Winter is a timelessly predictable season, and has challenges that we are all too familiar with. The so called ‘Quademic’ (norovirus, influenza, rotavirus and Covid) is taking its toll. Recent data suggests the influenza spike is coming earlier than last year – last month there were four times as many influenza patients in hospital than seen in December 2023. Assuming the trajectory is similar, it could mean a substantially higher peak than last year.
We hear that the spike in activity is putting significant pressure on secondary care, and A&E departments, and in turn on ambulance services, not only through demand itself, but through longer handover times.
Again, therefore, it is vital for the GP’s and community providers to do all we can to meet this additional demand, though our practices and PCNs, and perhaps more widely through better access to services such as urgent treatment centres. We must focus on being able to manage the extra demand, but also look to prevent illness from occurring, and where possible, avoid unnecessary demand on hospital services.
Noting the increased focus on preventing ill health, it would be opportune to consider the preventative measures we have implemented in our PCN. Covid and influenza vaccination programmes continue, and last year did see a degree more stability in those programmes than the previous year, with consistency in the delivery timeline. Our PCN also undertook a programme for the second year to improve uptake of influenza vaccine in preschool children. Having done a pilot last winter, whereby 26 children were vaccinated in the nursery setting, this year, we repeated the pilot, and expanded that to reach 105 children across 10 local nurseries.
Of course, we know from experience that these preventative measures only go so far, and there is a degree of inevitability that we will see more illness, and greater demand on our service.
Once again this winter, the decision making for our area was left until the eleventh hour. First notification of the Winter Pressures plans were shared in the second week of October, with further supporting information shared in the third week, with expectation to start in November. Despite the very short lead time, we have once again shown our ability as GP Providers to be responsive providers and adapt to the requirements of this additional capacity.
That said, the capacity that has been added in our area does appear to be one of the most efficient models we have seen to date which is a significant positive.
In our PCN, we have offered various formats of delivery at scale. We are fortunate to have a centralised facility from which we can deliver a limited number of PCN level services, and in previous years, winter pressure capacity was added by delivery out of this central hub, to the whole PCN population.

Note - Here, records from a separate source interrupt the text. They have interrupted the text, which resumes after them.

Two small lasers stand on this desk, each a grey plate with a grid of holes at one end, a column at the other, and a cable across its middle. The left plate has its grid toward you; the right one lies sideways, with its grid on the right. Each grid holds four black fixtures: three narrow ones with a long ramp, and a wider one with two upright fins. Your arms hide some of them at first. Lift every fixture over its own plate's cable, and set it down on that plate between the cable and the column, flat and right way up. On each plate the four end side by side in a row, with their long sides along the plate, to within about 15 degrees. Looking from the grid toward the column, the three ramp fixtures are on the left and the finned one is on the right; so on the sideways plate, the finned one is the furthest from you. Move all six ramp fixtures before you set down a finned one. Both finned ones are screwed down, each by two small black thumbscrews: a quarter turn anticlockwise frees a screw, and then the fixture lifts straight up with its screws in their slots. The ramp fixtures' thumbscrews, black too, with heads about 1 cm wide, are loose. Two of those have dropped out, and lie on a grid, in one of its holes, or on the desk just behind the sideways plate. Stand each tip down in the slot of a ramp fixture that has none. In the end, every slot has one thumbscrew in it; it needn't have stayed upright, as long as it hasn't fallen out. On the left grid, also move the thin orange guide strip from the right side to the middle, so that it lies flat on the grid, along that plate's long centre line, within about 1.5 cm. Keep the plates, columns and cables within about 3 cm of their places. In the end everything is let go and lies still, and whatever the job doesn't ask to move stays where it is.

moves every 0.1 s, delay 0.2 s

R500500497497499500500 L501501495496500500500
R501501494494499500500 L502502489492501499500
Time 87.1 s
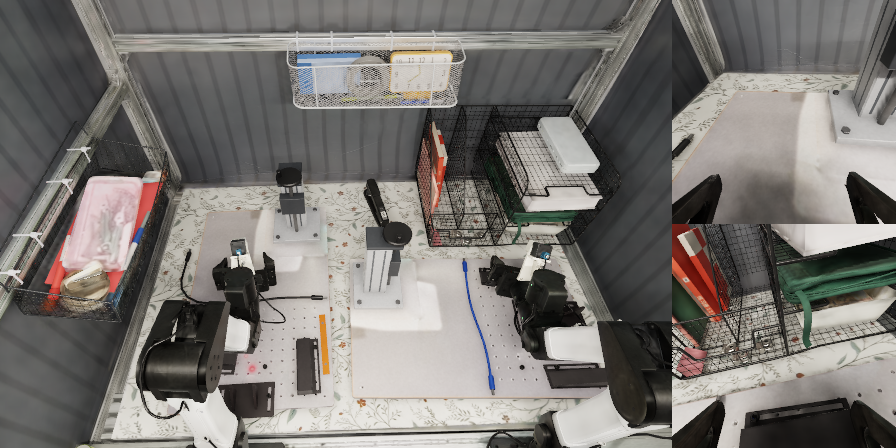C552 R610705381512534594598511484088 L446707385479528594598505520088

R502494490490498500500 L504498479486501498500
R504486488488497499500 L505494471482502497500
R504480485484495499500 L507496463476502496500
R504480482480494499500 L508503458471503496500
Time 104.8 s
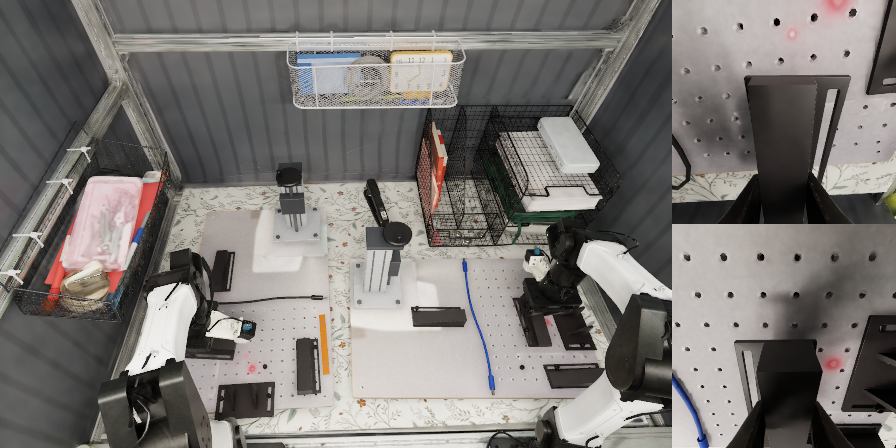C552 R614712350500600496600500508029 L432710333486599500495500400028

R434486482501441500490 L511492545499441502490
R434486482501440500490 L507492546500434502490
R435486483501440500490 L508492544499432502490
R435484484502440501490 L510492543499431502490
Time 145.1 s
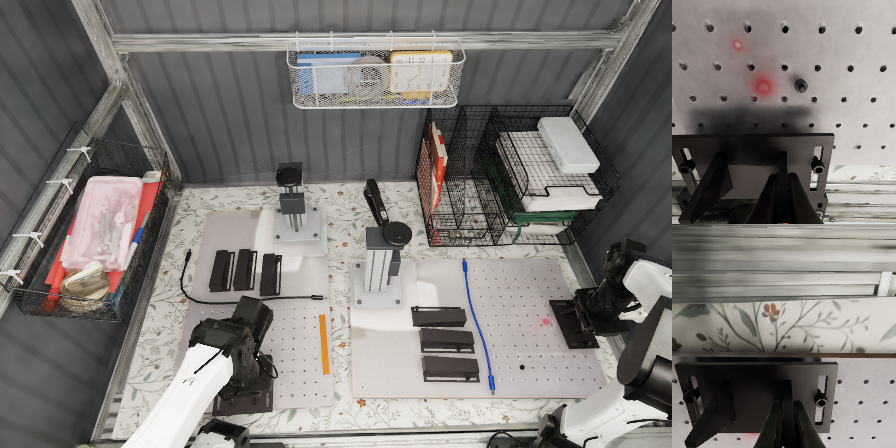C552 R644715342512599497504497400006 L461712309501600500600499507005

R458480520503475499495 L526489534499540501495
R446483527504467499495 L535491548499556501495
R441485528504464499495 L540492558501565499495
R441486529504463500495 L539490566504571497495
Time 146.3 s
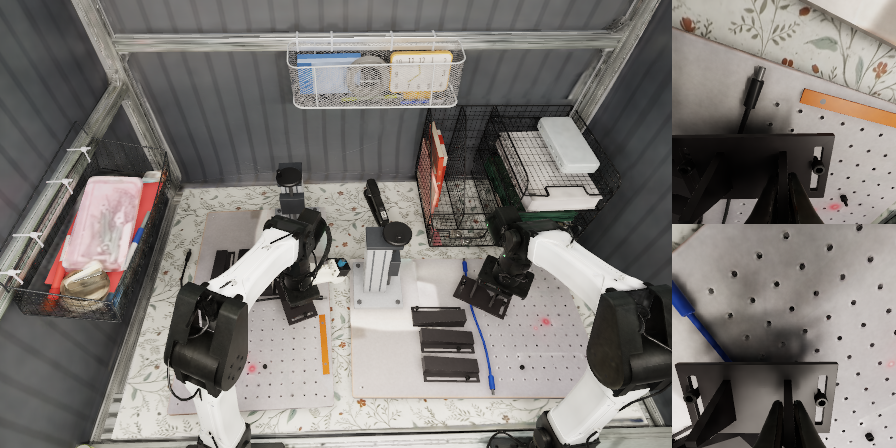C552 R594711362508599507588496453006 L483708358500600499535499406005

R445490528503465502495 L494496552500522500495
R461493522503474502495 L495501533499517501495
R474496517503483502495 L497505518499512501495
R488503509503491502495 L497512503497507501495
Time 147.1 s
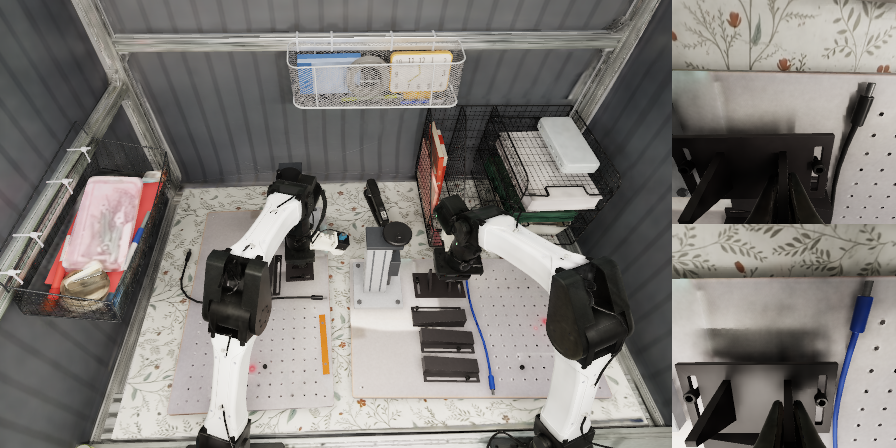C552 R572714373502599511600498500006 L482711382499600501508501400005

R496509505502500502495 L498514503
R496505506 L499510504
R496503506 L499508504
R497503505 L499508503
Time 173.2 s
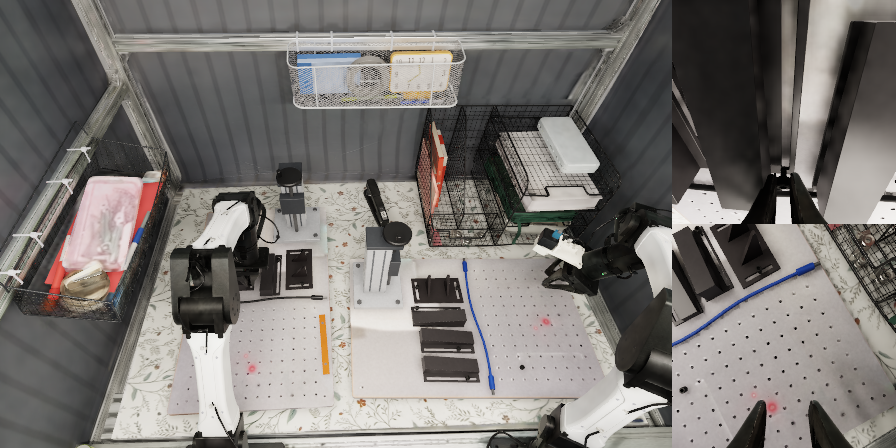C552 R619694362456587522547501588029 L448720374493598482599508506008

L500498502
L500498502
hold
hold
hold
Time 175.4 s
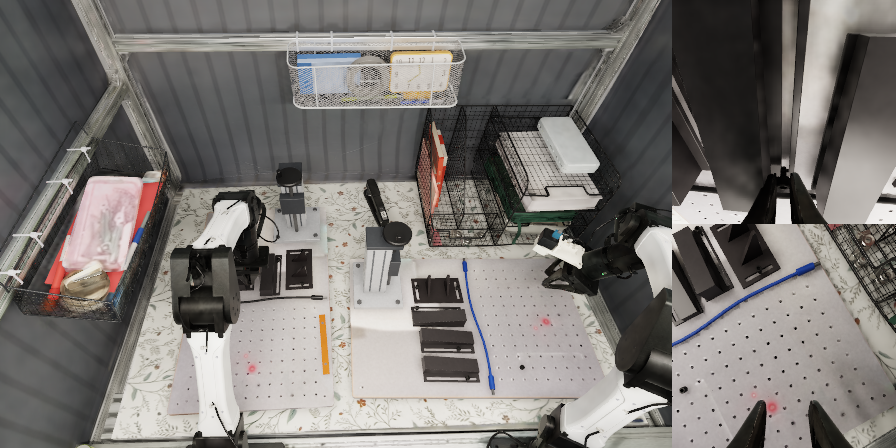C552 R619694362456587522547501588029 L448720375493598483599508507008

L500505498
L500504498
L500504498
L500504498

Last year, we were mandated not to provide from this centralised location, due to the proximity of an Urgent Treatment Centre, so we delivered a town wide model, with clinics running from a number of practices in the PCN area, with both patients and staff being able to work from, or be seen in any practice in the PCN area, regardless of registration. With this came additional challenges. Obvious ones included logistical issues of booking, and the inevitable small number where patients arrived at the wrong location, and staff having to integrate quickly into buildings they may not be familiar with, and ensuring IT interoperability for staff working cross site.
This year, we are delivering with perhaps the best model, that being additional appointment delivered out of each practice within the PCN. The coordination is ‘at scale’ by the PCN, but delivery is done on a pro-rata number of appointments based on practice list size.
Time will tell how effective the preventative measures have been, and how well our additional capacity deals with any spike in activity. What I think I can confidently say though is that when we are looking back in Spring, we will be saying it was vital to have the additional capacity.
Perhaps this year, as a system, we could give certainty in advance for this annual exercise.